After a troublesome short program on Thursday, Meagan Duhamel and Eric Radford finished the ISU Grand Prix Final in Marseille, France on Friday with the bronze medal.
The two-time reigning world champions placed second in the free skate, just seven-tenths of a point behind the victors, Evgenia Tarasova and Vladimir Morozov. But when added to the short program scores, the Russians finished first handily with an overall total of 213.85 points. China’s Xiaoyu Yu and Hao Zhang, who had been second in the short program, took the silver with 206.72 points, just 0.72 ahead of the Canadians’ final score of 205.99.
Canada’s other pair in the Final, Julianne Seguin and Charlie Bilodeau, placed fifth among the six qualified pairs after the fourth-best free skate.
The riskiest element in Duhamel and Radford’s short program, the new-this-season throw triple Axel, was the biggest problem, with Duhamel falling hard on an under-rotated landing.

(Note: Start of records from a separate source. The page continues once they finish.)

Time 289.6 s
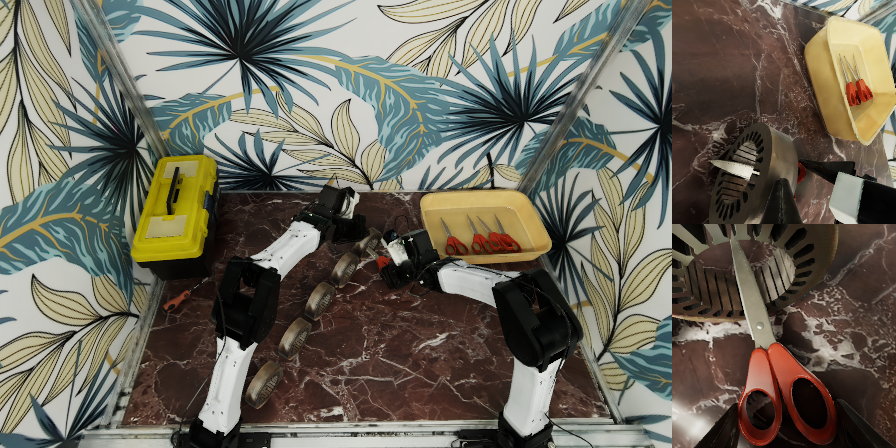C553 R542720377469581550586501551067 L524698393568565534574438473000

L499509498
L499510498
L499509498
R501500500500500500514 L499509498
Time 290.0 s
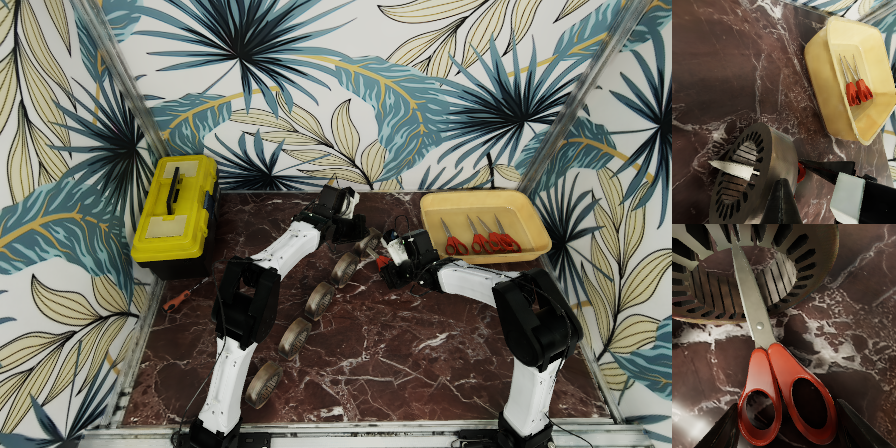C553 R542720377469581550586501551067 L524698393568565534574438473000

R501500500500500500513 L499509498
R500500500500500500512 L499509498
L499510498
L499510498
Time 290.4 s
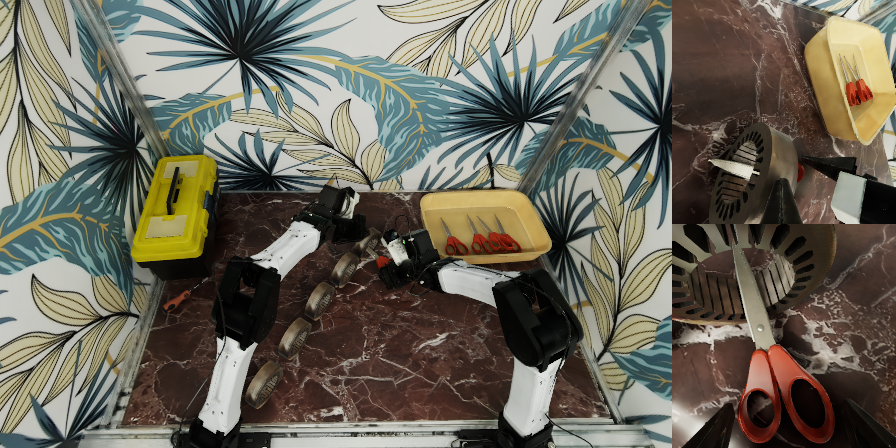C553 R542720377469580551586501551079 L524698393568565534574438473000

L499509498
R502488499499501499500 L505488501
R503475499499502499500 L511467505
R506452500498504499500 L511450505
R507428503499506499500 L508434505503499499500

The triple Axel is the most difficult throw allowed in the short program, with a base value of 7.7 points compared to the 5.5 points of a throw triple Lutz. However, with great execution, the Lutz, which is a very consistent element for Duhamel and Radford, could be worth as much as 7.6 points.
“We’re going to have to take a look after this competition,” Radford said of their planned short program elements. “It’s a high risk program and there’s not a high reward. The throw Axel is too risky unless you get good GOEs (Grades of Execution).”
Faced with a large hole to climb out of, Duhamel made the costly mistake of doubling the side-by-side triple Lutzes in the free skate. There were also messy landings on the throw quad Salchow and the triple toe combination.
Earning level four on all elements but one of their step sequences, which was graded at a level three, the 2010 Olympic champions scored 80.50 points to take a 2.53 point lead over Americans Maia Shibutani and Alex Shibutani. They surprisingly placed 0.11 ahead of two-time reigning world champions Gabriella Papadakis and Guillaume Cizeron, who are competing in front of a home crowd.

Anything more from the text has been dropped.